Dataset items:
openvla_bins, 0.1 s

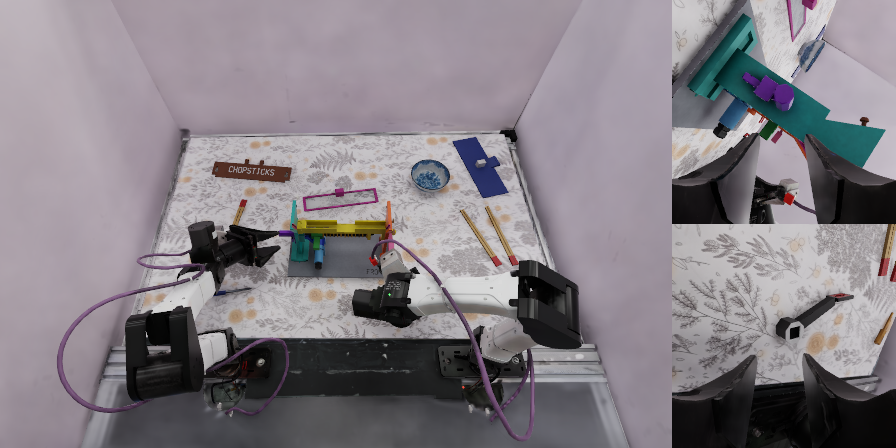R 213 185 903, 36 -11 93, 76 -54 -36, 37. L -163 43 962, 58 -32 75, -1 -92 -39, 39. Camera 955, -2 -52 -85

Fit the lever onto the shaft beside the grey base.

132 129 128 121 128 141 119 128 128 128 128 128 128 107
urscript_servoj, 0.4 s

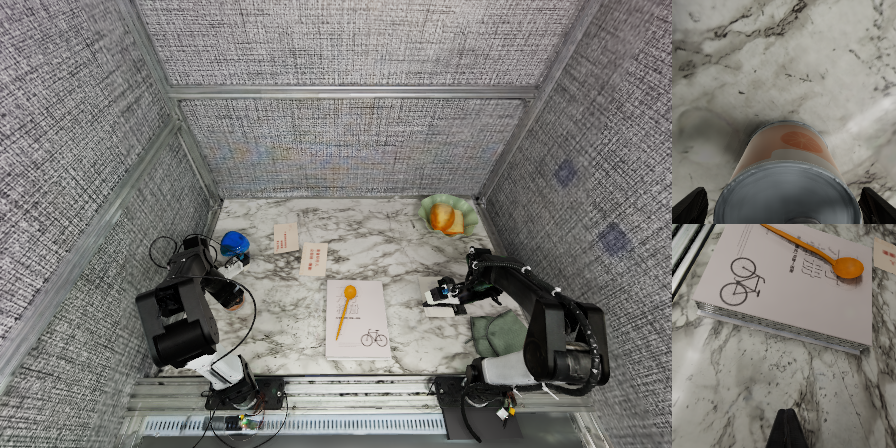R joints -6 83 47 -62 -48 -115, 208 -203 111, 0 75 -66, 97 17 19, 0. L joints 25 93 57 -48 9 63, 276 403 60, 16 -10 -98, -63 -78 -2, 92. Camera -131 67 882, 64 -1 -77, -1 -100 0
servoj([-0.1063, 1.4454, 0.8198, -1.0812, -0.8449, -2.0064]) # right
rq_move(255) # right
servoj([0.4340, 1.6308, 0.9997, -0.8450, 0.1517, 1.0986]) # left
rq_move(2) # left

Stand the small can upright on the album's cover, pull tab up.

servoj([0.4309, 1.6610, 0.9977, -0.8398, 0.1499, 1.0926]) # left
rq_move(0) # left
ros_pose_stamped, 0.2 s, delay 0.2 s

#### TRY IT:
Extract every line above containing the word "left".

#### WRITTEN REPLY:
servoj([0.4340, 1.6308, 0.9997, -0.8450, 0.1517, 1.0986]) # left
rq_move(2) # left
servoj([0.4309, 1.6610, 0.9977, -0.8398, 0.1499, 1.0926]) # left
rq_move(0) # left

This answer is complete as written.